Nos últimos 15 anos, arderam só no Algarve 115 mil hectares, correspondendo a cerca de 1/5 do território da região, fruto, principalmente, de 4 grandes incêndios: Monchique 2003 (32 mil ha), Caldeirão 2004 (20 mil ha), Sotavento 2004 (20 mil ha) e Tavira 2012 (24 mil ha).
Mapa da área ardida no Algarve entre 2001 e 2013, com indicação da área ardida em Monchique no incêndio de 2016.
Apesar da área este ano percorrida pelo fogo ser menor, não deixa de ser gravíssimo o facto de quase toda a área da Serra de Monchique ter ardido completamente nos últimos anos, a maioria da qual integrada na Rede Natura 2000. É certo que uma parte do valor natural associado à maior montanha da nossa região há muito que foi reclamada por grandes manchas, por vezes contínuas, de eucaliptos, mas nesta zona ainda é possível encontrar, entre outros valores naturais relevantes, algumas áreas sobreviventes de soutos, castinçais e sobreirais, com importância económica e ambiental, os quais estão, hoje em dia, em risco de desaparecer.

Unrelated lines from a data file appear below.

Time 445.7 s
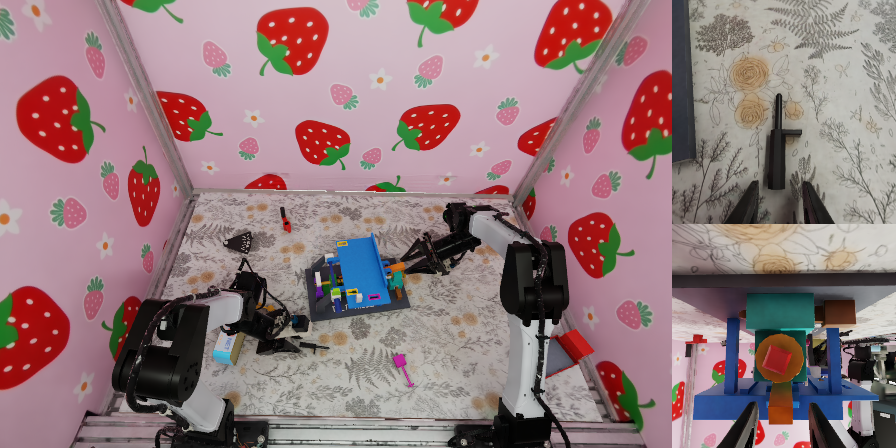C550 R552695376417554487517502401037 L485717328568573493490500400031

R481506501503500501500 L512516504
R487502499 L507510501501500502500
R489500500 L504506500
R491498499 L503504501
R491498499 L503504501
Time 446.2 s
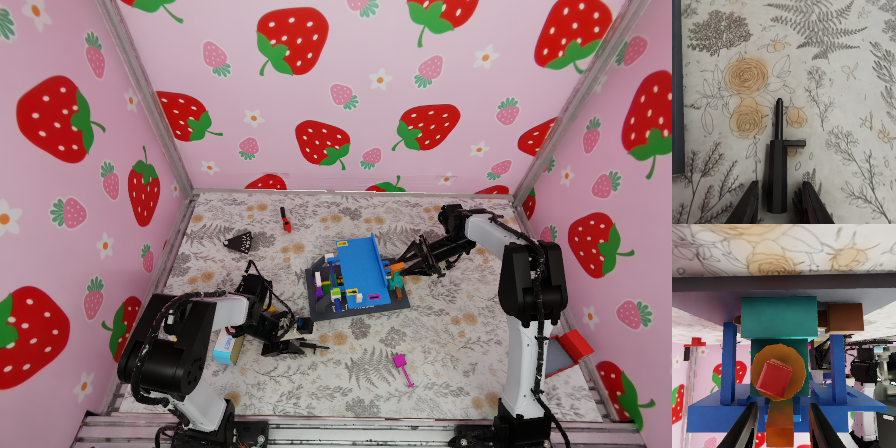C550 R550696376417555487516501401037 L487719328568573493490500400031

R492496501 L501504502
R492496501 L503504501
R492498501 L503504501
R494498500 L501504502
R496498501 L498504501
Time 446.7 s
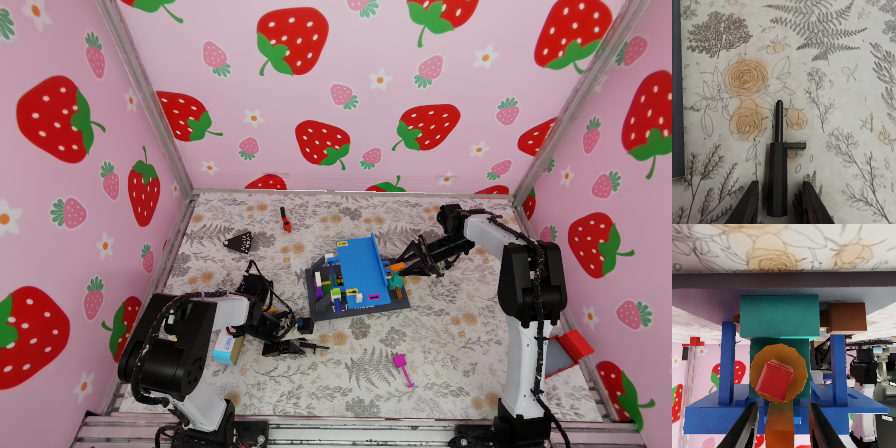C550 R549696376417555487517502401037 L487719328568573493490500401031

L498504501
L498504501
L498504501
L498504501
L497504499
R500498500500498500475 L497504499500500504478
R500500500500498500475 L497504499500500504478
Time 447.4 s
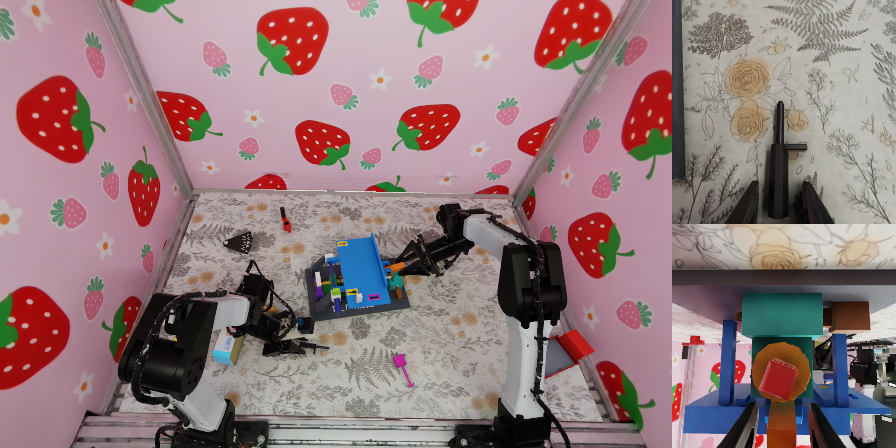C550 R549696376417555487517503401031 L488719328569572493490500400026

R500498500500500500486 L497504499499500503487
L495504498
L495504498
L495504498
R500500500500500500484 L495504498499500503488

São perfeitamente conhecidas as causas que podem aumentar o risco da ocorrência e propagação de incêndios florestais, algumas das quais são estruturais, como a ocorrência de situações meteorológicas excepcionais, ou de difícil reversibilidade, como a negligência humana no uso do fogo, o despovoamento e o envelhecimento das zonas e populações rurais. Mas outras causas podem e devem ser combatidas de imediato, como a quase ausência de práticas sistemáticas de desmatação, a falta de limpeza de áreas ardidas ou alvo de exploração florestal, para além da diminuição do investimento nas essenciais tarefas de prevenção e vigilância.
A bela Serra de Monchique, com os seus socalcos e encostas verdejantes, é já quase um cenário do passado, tendo-se transformado num autêntico barril de pólvora, devido às crescentes manchas de eucaliptal e matos de transição. Mas devemos lutar para que, pelo menos em parte, esta situação se possa inverter nas próximas décadas, caso haja vontade e empenhamento dos responsáveis pelo território e das populações locais.
Por fim, a Associação Almargem não quer deixar de homenagear o esforço abnegado dos bombeiros e outros agentes da protecção civil que, com risco da própria vida, mais uma vez, impediram, no terreno, que as consequências deste incêndio de Monchique se tivessem tornado mais pesadas, sobretudo em termos de danos pessoais.
A Direcção
Associação Almargem
Imagem: Adaptada de Celestina Pedras, Elisa Silva, Fernando Martins, Helena Fernandez, Luciano Lourenço e Rui Lança (2015). Incêndio Catraia (Tavira), RISCOS© - Associação Portuguesa de Riscos, Prevenção e Segurança.